This is especially true in the digital era because of the pressures brought to bear by increased information and the speed with which it is disseminated. Gaps between rhetoric and performance are sure to be noticed and pounced upon by competitors.
Successful organizations always work to optimize consistency in messaging and execution. JL
Denise Yohn reports in SmartBrief (hat tip to Dave Bracken):
Engaged employees produce better results. Data from the Great Place to Work organization shows that great workplaces benefit from stronger financial performance, reduced turnover and better customer satisfaction than their peers. You must develop an interdependent and mutually reinforcing relationship between what your organization does on the inside and how it is perceived and experienced on the outside.
It's not news that culture is vitally important to your organization. Employee satisfaction and engagement are powerful antidotes to the unprecedented threats that most organizations like yours face today.
Some of you might be struggling with employees who are among the 70% of unengaged workers that the Gallup organization recently uncovered. Improving your culture certainly helps increase their productivity and likelihood to stay with you. Or you might operate in a sector where a war for talent rages and ratings on sites like LinkedIn and Glassdoor greatly influence prospective employees' perceptions of your companies.
Happy, engaged employees do indeed produce better results. Data from the Great Place to Work organization shows that great workplaces benefit from stronger financial performance, reduced turnover and better customer satisfaction than their peers. Given the frequency with which toxic cultures are blamed for corporate downfalls, it's clear that you need to attend to the culture of your organization.
But if you want to do more than survive and avoid failure --- if you want to increase your competitiveness, to create real value for your customers and employees, to future-proof your business -- having a good, generic culture isn't enough. You should cultivate a culture that is aligned and integrated with your brand. After all, a culture that’s not directed toward developing valuable relationships between your brand and customers will produce, at best, incremental improvements in business results. And it and can actually hold you back from achieving your aspirations.
You must develop an interdependent and mutually reinforcing relationship between what your organization does on the inside and how it is perceived and experienced on the outside.
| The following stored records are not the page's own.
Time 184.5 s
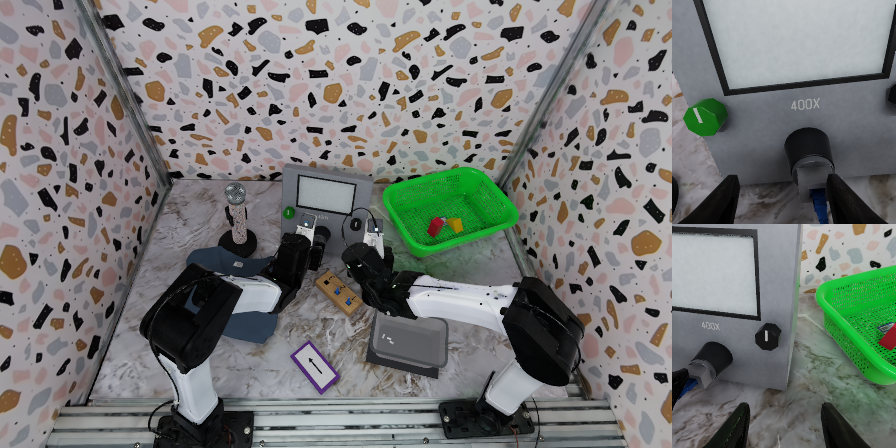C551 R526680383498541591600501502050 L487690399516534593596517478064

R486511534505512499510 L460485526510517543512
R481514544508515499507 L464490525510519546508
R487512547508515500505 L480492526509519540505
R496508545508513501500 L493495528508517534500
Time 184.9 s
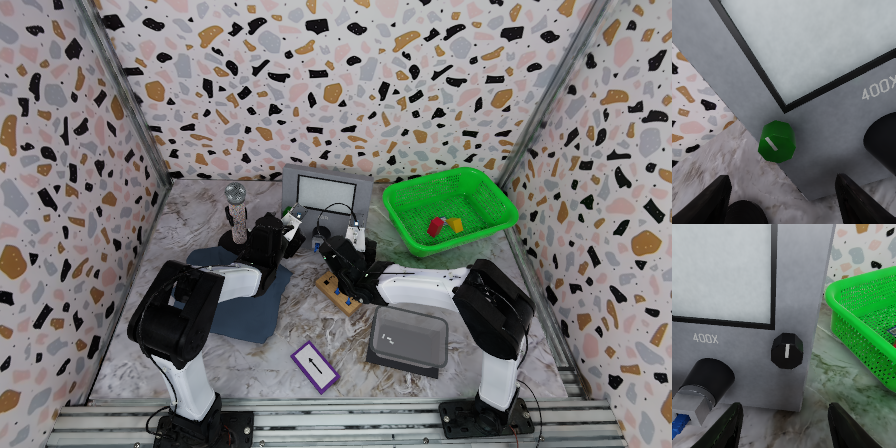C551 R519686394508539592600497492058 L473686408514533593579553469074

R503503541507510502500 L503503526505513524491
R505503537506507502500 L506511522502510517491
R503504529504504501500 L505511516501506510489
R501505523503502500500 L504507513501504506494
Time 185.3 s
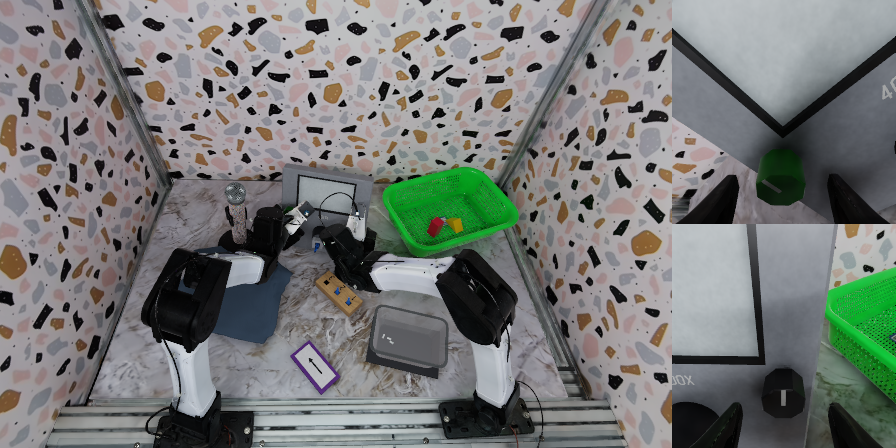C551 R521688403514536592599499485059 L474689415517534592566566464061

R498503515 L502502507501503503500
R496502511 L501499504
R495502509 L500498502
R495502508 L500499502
Cultivate a distinctive corporate culture that:
Ultimately, you want to integrate your culture and your brand so inextricably that together they give your company inimitable and sustainable power.
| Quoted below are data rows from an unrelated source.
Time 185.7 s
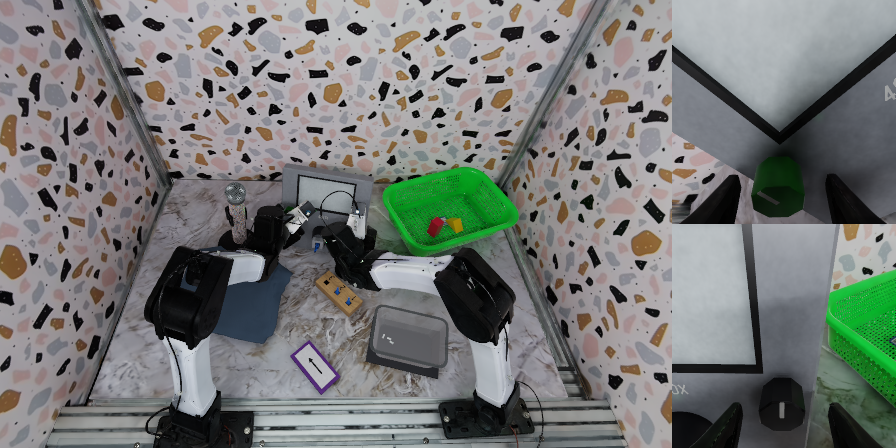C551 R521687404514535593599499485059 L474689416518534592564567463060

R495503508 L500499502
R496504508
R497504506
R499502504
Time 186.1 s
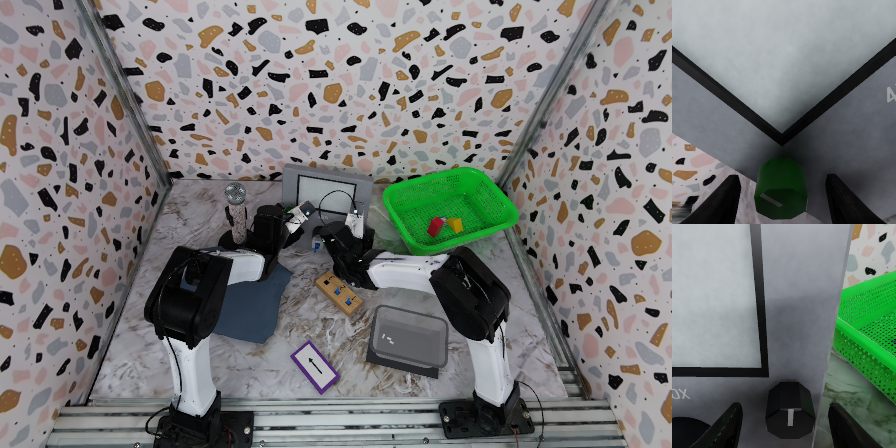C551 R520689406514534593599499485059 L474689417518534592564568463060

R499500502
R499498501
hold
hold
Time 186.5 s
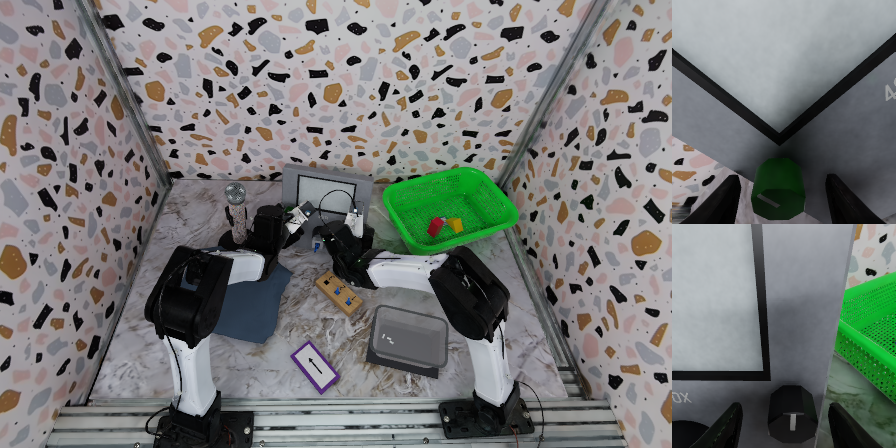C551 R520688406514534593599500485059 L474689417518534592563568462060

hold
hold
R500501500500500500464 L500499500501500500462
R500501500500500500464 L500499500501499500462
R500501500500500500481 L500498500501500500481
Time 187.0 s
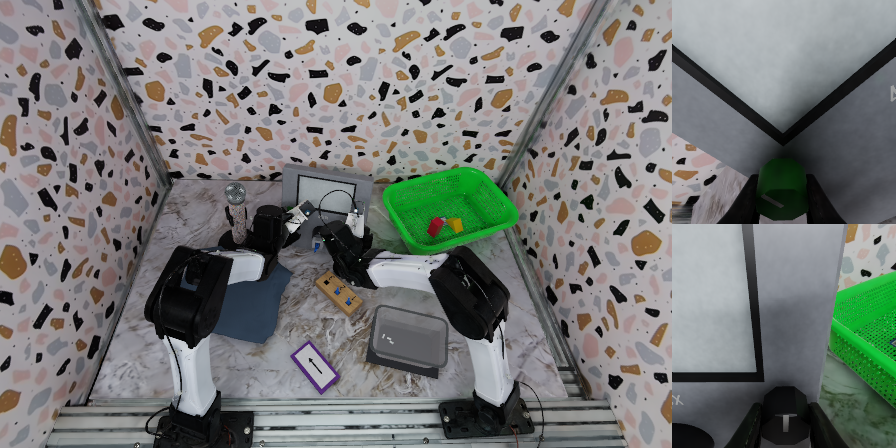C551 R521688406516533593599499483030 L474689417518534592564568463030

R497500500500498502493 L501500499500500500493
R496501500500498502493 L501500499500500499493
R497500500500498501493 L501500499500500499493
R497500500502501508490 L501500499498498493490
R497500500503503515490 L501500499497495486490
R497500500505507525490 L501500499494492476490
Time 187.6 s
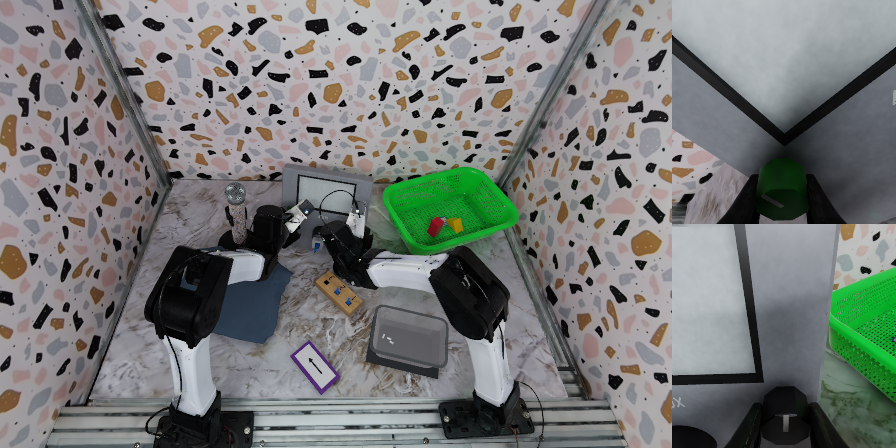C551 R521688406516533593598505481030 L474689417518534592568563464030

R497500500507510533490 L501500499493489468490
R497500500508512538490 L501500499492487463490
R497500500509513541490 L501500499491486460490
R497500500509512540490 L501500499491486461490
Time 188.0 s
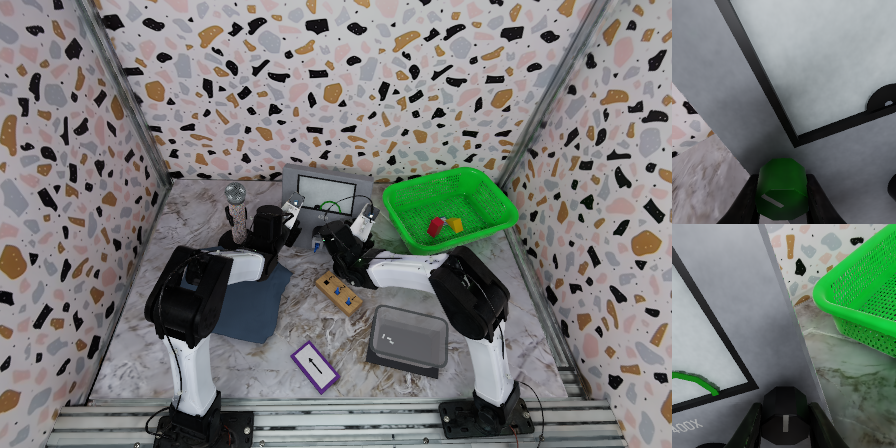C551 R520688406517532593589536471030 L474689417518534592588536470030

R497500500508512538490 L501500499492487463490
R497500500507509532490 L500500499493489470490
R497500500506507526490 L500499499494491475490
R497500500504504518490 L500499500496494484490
- expresses your unique brand purpose and values
- develops the mindsets and behaviors that enable your people to deliver on-brand customer experiences, and
- orients everyone to the unique challenges and opportunities your business faces.
Here are three starting points for achieving strong culture/brand alignment and integration:
1. Adopt a single brand purpose to inspire, focus, and guide everything your organization does. Instead of using a corporate mission statement to describe your business scope and/or goals -- which is distinct from a brand essence statement, which articulates what your brand stands for -- identify a single brand purpose that explains why your organization exists.
In today's cluttered, uber-competitive, choice-overload world, your company must have a clear, meaningful reason for being. You need to play an invaluable, irreplaceable role in people's lives. A brand purpose expresses the cause or belief that inspires you to do what you do, so it resonates with today's customers and employees, because both groups make decisions based on the motivations behind the companies they associate themselves with.
A definitive brand purpose also helps establish and maintain a singular focus for all your efforts. Your business goals should relate clearly and directly to the brand identity you want to build, so instead of confusing people with separate messages about each, integrate them into a single brand purpose.
2. Articulate one set of core values and use them to shape what you do inside your organization and out. Many companies have a list of internal workplace values that are intended to guide employees' behaviors and decisions. And, separately, they determine desired brand attributes that describe the way they want their brand to be perceived by customers. The former is usually filled with generic, vapid platitudes such as integrity, respect and teamwork. The latter tends to be either so abstract that most employees don't understand what it has to do with them or so aspirational that employees don't believe it.
Bridge the gulf between these by using one set of core values to describe the unique way you do things both as an organization and as a brand. It really makes no sense to use values to engage your employees if those aren't linked to the way they want them to engage your customers.
But clear, distinctive, impactful values that resonate with both groups achieves congruence -- the extent to which a company behaves consistently with its external image. Incongruence confuses employees who want to understand how what they do makes a difference. And it alienates today's customers who want to do business with authentic, transparent companies.
A single, central values set produces the alignment and integrity that's necessary in today's business context.
3. Assess the existing alignment and integration of brand and culture at your organization. To help you identify the values that your organization should embrace to achieve your desired brand type and to determine the gaps between brand and culture at your company, take this free online assessment.
To lead your field and to fuel your growth, you should engage in culture-building strategies and tactics that aim to produce more than employee happiness and satisfaction. Identify the distinct cultural dynamics that enable you to achieve your brand vision, and then deliberately and actively cultivate them.